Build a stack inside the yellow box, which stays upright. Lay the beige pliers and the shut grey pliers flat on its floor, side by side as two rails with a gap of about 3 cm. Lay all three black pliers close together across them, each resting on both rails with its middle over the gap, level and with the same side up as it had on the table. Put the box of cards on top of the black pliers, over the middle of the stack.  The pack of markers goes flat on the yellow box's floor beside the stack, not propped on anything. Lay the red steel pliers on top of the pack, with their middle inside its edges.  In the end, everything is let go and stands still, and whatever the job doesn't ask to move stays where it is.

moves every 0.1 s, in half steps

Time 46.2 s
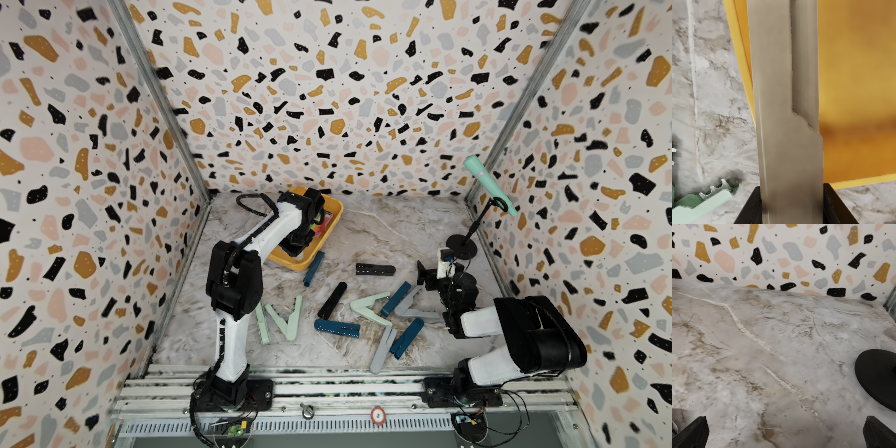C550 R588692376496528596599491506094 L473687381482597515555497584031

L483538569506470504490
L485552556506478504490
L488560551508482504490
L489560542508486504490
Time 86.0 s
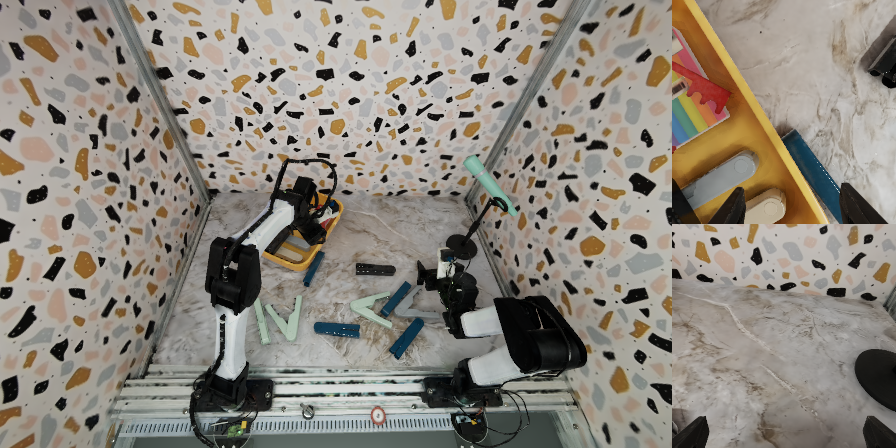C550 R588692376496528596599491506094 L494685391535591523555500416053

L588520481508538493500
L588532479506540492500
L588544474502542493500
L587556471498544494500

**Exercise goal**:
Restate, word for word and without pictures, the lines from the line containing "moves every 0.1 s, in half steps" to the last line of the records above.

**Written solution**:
moves every 0.1 s, in half steps

Time 46.2 s
C550 R588692376496528596599491506094 L473687381482597515555497584031

L483538569506470504490
L485552556506478504490
L488560551508482504490
L489560542508486504490
Time 86.0 s
C550 R588692376496528596599491506094 L494685391535591523555500416053

L588520481508538493500
L588532479506540492500
L588544474502542493500
L587556471498544494500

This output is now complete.